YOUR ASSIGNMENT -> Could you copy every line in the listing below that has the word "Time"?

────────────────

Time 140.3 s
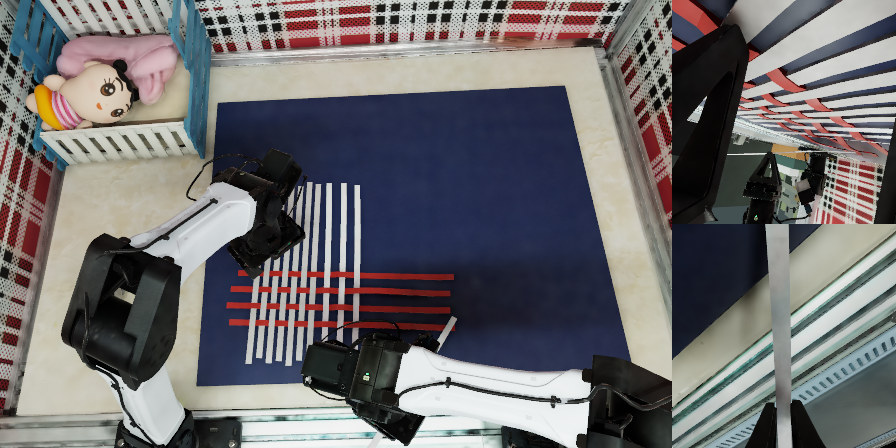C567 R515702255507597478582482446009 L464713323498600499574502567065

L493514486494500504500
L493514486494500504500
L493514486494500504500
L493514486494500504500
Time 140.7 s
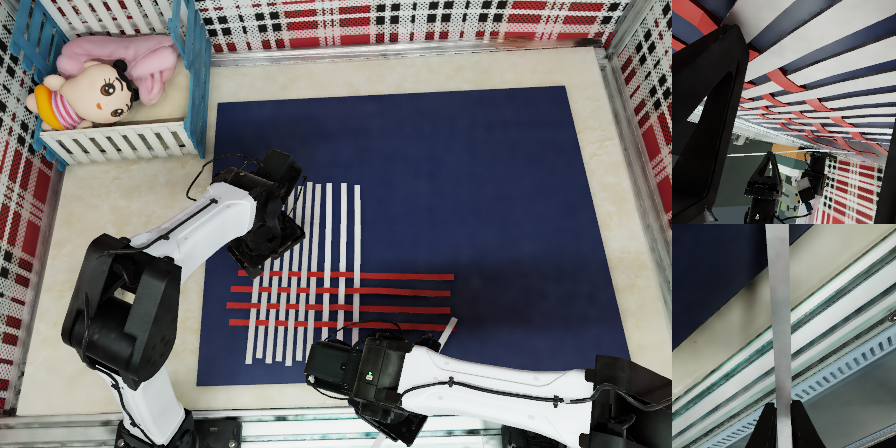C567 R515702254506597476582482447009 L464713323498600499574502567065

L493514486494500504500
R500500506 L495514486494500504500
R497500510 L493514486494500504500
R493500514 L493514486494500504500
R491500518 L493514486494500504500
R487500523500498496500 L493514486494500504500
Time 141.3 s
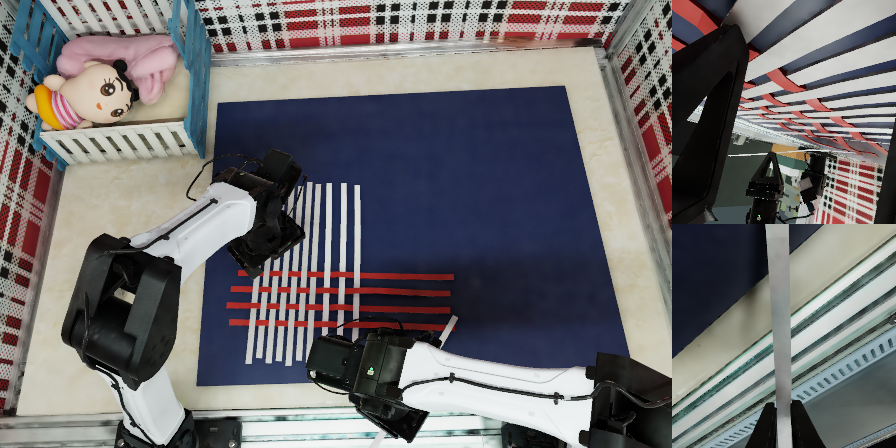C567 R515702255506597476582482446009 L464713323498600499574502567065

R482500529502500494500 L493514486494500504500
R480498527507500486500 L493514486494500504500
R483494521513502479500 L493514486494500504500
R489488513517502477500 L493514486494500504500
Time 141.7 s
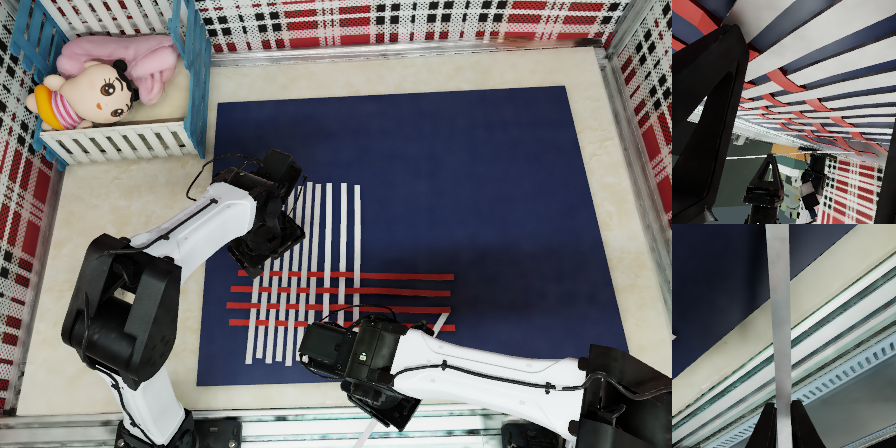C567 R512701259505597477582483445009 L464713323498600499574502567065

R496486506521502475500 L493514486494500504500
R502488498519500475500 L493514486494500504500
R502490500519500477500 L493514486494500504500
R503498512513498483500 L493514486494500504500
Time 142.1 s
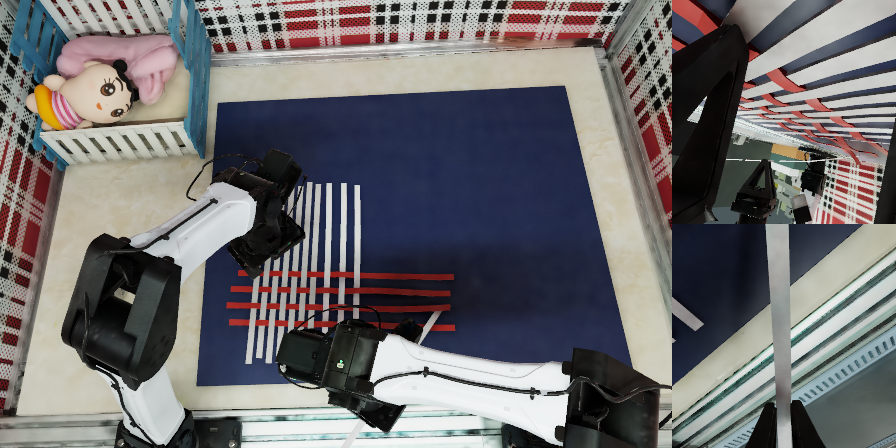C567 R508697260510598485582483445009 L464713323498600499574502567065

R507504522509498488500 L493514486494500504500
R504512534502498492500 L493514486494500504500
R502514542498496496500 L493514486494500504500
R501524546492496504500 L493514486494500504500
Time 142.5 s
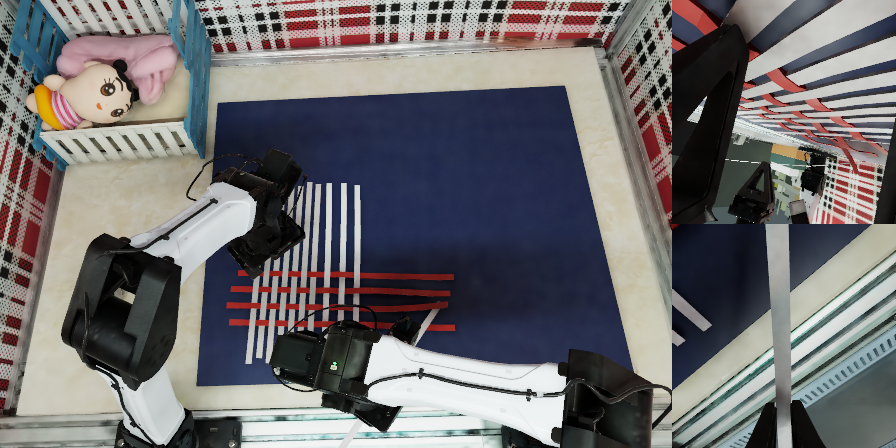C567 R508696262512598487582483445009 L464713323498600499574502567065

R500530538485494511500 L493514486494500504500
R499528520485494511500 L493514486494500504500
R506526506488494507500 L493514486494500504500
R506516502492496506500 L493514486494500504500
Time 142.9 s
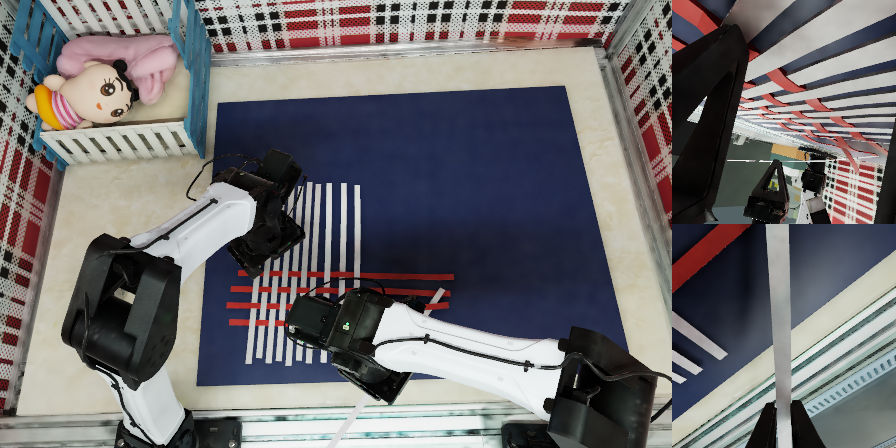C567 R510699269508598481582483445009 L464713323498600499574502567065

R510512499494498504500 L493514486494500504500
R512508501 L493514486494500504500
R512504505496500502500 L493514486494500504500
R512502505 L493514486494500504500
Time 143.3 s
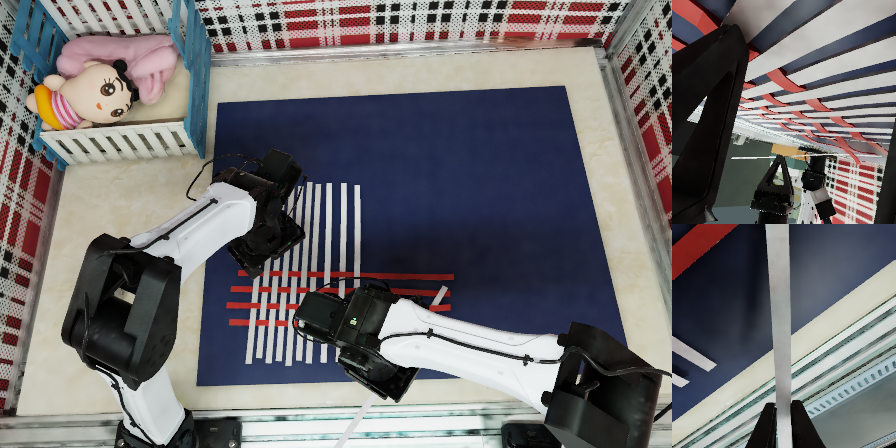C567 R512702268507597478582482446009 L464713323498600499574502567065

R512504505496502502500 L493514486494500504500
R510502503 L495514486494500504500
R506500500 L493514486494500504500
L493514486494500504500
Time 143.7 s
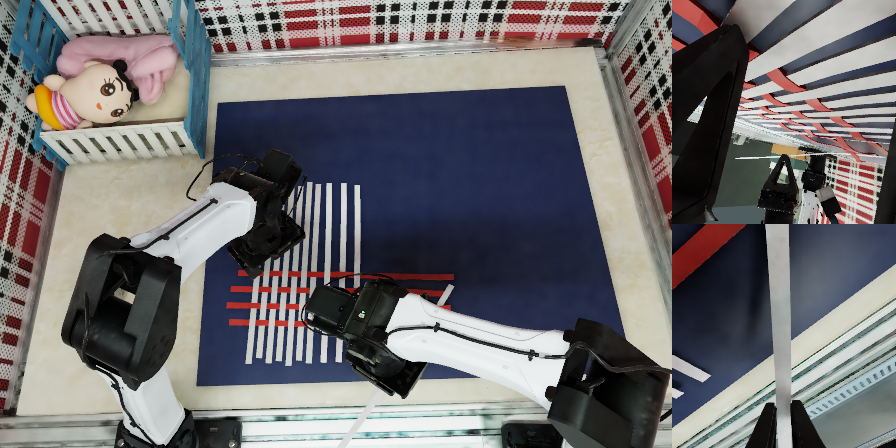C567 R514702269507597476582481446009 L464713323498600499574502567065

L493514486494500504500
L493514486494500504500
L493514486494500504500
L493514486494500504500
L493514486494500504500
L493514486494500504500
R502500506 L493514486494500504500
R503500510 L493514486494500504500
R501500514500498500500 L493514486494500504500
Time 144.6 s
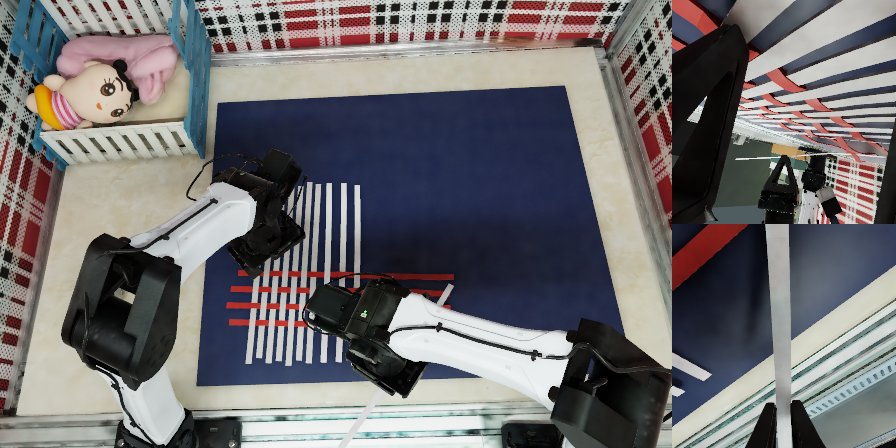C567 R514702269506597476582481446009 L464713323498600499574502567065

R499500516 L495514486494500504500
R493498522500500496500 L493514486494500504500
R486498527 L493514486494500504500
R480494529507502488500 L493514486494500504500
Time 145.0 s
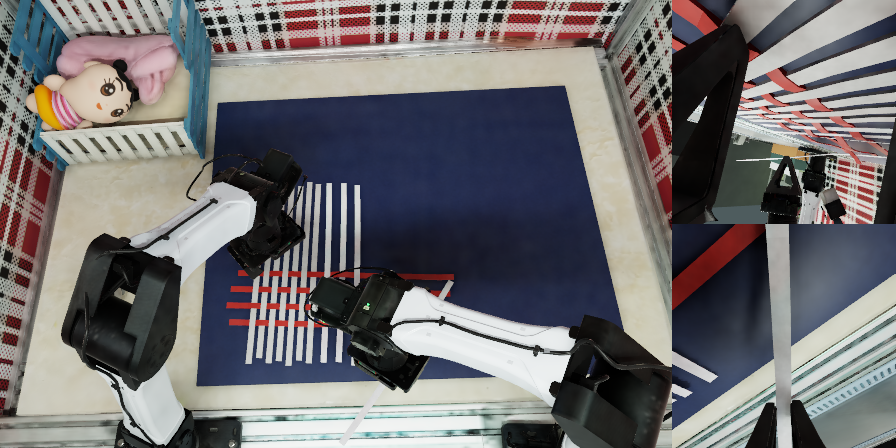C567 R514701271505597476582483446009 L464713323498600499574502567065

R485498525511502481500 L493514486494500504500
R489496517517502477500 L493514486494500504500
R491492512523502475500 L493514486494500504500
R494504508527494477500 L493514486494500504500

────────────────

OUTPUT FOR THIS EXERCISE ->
Time 140.3 s
Time 140.7 s
Time 141.3 s
Time 141.7 s
Time 142.1 s
Time 142.5 s
Time 142.9 s
Time 143.3 s
Time 143.7 s
Time 144.6 s
Time 145.0 s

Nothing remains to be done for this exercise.